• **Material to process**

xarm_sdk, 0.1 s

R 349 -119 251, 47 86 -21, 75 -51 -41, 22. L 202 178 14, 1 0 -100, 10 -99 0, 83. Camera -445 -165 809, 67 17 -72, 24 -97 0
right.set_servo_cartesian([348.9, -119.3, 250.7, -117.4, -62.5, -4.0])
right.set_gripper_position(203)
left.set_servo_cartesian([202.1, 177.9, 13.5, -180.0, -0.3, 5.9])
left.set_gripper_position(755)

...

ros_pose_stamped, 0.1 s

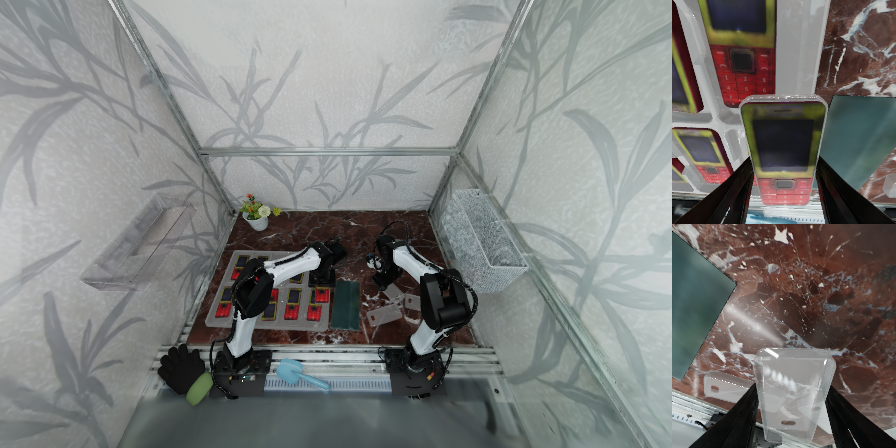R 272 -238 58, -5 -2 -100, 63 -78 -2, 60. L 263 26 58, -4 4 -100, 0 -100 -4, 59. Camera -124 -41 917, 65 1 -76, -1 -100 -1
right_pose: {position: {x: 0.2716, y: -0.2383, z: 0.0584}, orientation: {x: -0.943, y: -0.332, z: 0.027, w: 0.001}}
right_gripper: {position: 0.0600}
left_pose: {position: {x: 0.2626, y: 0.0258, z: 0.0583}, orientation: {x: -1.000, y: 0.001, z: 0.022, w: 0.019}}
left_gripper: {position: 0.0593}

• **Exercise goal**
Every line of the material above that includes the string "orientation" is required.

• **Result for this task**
right_pose: {position: {x: 0.2716, y: -0.2383, z: 0.0584}, orientation: {x: -0.943, y: -0.332, z: 0.027, w: 0.001}}
left_pose: {position: {x: 0.2626, y: 0.0258, z: 0.0583}, orientation: {x: -1.000, y: 0.001, z: 0.022, w: 0.019}}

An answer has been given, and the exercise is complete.